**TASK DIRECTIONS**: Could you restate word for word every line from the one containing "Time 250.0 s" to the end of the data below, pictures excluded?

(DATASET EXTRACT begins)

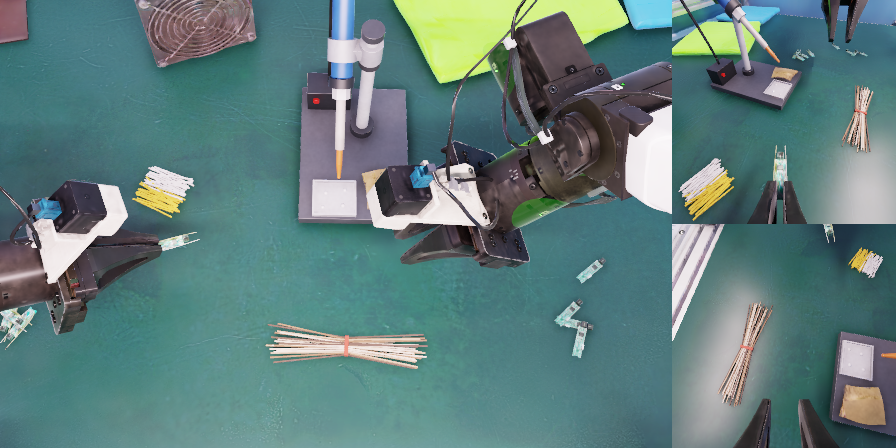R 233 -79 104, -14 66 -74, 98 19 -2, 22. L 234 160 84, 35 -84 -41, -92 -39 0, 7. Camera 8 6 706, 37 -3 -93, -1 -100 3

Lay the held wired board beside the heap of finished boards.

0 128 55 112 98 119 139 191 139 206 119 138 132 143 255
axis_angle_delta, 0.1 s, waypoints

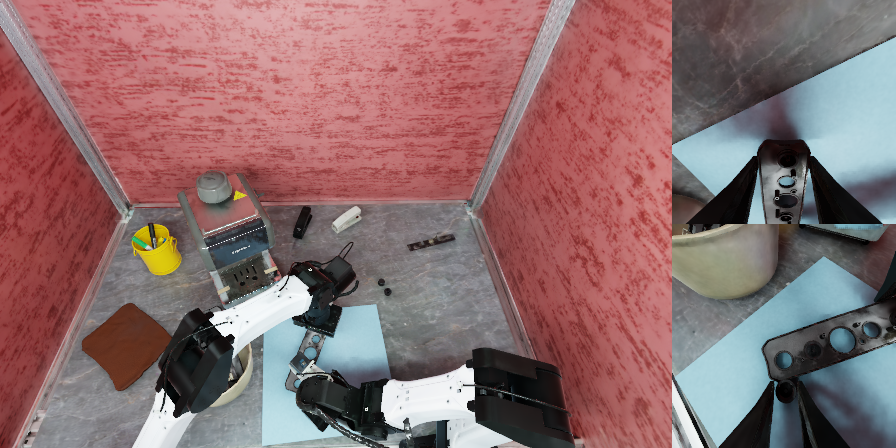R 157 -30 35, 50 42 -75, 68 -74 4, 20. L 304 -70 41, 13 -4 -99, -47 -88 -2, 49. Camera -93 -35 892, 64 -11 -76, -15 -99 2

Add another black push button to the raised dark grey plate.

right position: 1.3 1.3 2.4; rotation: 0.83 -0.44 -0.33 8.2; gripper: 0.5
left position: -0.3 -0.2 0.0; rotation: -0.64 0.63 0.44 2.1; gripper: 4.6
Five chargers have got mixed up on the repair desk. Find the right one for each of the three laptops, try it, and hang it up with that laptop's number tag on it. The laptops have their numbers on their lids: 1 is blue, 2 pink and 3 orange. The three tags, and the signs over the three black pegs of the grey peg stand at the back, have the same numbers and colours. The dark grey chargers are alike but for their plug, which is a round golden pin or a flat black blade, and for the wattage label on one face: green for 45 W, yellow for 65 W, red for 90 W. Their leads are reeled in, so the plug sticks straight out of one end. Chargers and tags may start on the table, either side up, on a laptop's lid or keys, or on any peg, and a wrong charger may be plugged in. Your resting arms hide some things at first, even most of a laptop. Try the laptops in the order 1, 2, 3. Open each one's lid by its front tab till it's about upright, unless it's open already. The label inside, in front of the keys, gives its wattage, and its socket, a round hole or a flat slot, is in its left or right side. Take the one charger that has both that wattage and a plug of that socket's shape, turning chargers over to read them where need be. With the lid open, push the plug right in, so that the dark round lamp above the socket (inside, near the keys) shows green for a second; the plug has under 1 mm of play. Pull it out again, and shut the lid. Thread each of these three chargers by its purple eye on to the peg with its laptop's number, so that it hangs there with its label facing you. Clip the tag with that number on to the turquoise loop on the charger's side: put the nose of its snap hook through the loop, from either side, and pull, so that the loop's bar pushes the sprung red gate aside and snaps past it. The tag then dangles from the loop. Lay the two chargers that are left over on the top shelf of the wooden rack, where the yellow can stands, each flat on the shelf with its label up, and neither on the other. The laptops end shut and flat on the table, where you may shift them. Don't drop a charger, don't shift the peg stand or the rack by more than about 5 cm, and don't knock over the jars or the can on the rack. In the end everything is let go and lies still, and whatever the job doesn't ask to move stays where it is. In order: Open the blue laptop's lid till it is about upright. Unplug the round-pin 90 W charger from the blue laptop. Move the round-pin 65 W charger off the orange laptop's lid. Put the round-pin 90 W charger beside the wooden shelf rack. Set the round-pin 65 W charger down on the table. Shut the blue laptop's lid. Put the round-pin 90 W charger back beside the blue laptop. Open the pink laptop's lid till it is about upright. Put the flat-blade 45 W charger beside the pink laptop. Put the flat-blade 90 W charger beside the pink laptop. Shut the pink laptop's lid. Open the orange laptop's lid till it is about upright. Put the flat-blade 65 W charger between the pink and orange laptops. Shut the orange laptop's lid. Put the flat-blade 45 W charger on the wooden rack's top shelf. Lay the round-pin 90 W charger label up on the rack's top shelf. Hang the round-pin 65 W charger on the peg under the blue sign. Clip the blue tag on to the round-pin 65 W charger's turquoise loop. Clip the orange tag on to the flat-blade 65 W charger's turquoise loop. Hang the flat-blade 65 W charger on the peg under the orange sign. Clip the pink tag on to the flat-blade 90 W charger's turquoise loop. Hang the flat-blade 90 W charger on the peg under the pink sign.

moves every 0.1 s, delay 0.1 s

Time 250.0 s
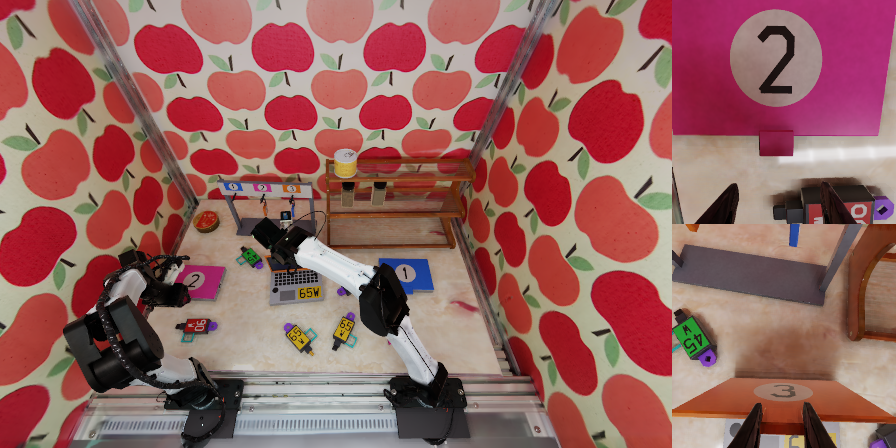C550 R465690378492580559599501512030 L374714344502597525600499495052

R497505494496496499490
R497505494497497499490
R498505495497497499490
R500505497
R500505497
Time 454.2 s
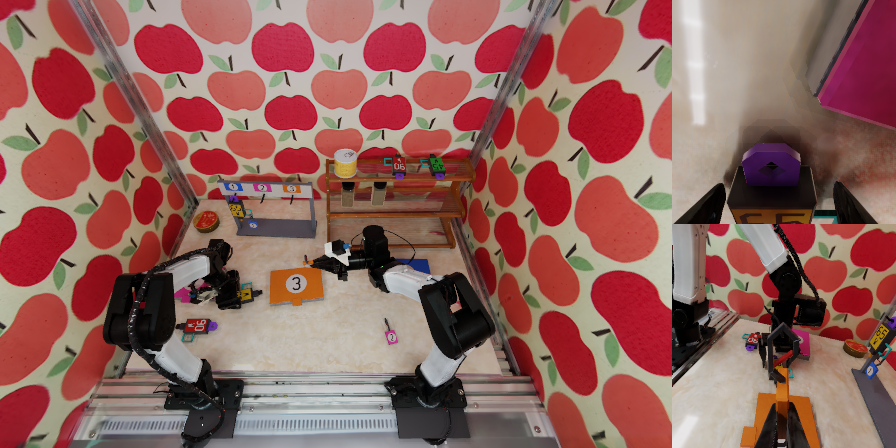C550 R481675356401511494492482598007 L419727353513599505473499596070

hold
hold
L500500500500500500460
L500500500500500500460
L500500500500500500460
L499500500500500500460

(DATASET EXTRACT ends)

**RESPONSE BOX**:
Time 250.0 s
C550 R465690378492580559599501512030 L374714344502597525600499495052

R497505494496496499490
R497505494497497499490
R498505495497497499490
R500505497
R500505497
Time 454.2 s
C550 R481675356401511494492482598007 L419727353513599505473499596070

hold
hold
L500500500500500500460
L500500500500500500460
L500500500500500500460
L499500500500500500460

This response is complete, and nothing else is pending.